Roy dreaded to ask. “How many ships?”
“One, of course. I haven’t actually found the image, but they’d have sent the second ship off as soon as they built it. Why wait? And maybe another ship behind it, and another behind that. I’ll search them out from here, while I’ve still got my quote telescope unquote.”
“Then what?”
“Men I’ll destroy as many ships as there are.”
“Just like that?”
“I keep getting that reaction,” Brennan said with some bitterness. “Look: If a Pak knew what the human race was like, he’d try to exterminate us. What am I supposed to do? Send him a message, ask for truce? Th
at information alone would tell him enough.”
Alice said, “You might convince him you were Phssthpok.”
“Probably could at that. Then what? He’d stop eating, of course. But first he’d want to deliver his ship. He’d never believe we’ve already developed the technology to make artificial monopoles, and his ship is the second of its kind in this system, and we might need the thalium oxide too.”
“Um.”
“Um,” Brennan mimicked her. “Do you think I like the idea of murdering someone who came thirty-one thousand light years to save us from ourselves? I’ve been thinking this through for a long time. There’s no other answer. But don’t let that stop you.” Brennan stood up. “Think it through. While you’re at it, you might as well explore Kobold too. You’ll own it eventually. All of the dangerous things are behind doors. Have a ball, swim where you find water, play golf if you like. But don’t eat anything, and don’t open any doors. Roy, tell her about the Bluebeard legend.” Brennan pointed over a low hill. “That way, and through the garden, and you come to my laboratory. I’ll be there when you want me. Take your time.” And he went, not strolling, but running.
They looked at each other.
Alice said, “Do you think he really meant it?”
“I’d like to,” said Roy. “Generated gravity. And this place. Kobold. With gravity generators we could move it into the solar system, maybe, and set it up as a disneyland.”
“What did he mean about—Bluebeard?”
“He meant, ‘Really don’t open any doors.’”
“Oh.”
Given an unlimited choice of direction, they chose to follow Brennan over the hill. They did not catch sight of him again. Kobold had the sharply curved horizon of any small asteroid, at least from the outer curve of the toroid.

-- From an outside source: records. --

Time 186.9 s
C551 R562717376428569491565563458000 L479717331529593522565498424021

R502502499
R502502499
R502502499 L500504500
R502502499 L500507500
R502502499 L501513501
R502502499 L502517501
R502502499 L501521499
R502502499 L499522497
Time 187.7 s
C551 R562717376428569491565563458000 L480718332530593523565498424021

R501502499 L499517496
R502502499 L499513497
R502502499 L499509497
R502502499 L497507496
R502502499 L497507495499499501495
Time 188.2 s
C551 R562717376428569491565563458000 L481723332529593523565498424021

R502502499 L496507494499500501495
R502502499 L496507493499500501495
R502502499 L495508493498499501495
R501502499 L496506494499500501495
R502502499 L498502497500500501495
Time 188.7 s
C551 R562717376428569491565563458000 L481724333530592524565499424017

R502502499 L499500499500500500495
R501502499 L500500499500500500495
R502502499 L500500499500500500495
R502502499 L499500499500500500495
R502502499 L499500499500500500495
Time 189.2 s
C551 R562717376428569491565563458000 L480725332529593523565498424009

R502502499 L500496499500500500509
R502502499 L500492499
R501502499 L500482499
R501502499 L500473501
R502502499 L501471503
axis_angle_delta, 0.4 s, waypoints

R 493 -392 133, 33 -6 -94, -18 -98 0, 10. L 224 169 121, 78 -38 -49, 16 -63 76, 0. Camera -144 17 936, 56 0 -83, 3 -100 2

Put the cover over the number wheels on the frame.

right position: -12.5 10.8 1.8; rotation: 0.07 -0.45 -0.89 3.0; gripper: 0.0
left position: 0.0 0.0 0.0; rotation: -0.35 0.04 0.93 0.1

But they found the garden. Here were fruit trees and nut trees and vegetable patches in all stages of bloom. Roy pulled up a carrot, and it brought back a memory: he and some cousins, all about ten years old, walking with Greatly ’Stelle in the small vegetable garden on her estate. They’d pulled carrots, and washed them under a faucet…
He dropped the carrot without tasting it. He and Alice walked beneath the orange trees without touching them. In fairyland one does not lightly ignore the command of the resident warlock…especially as Roy was not sure that Brennan understood the power of the temptation to disobey.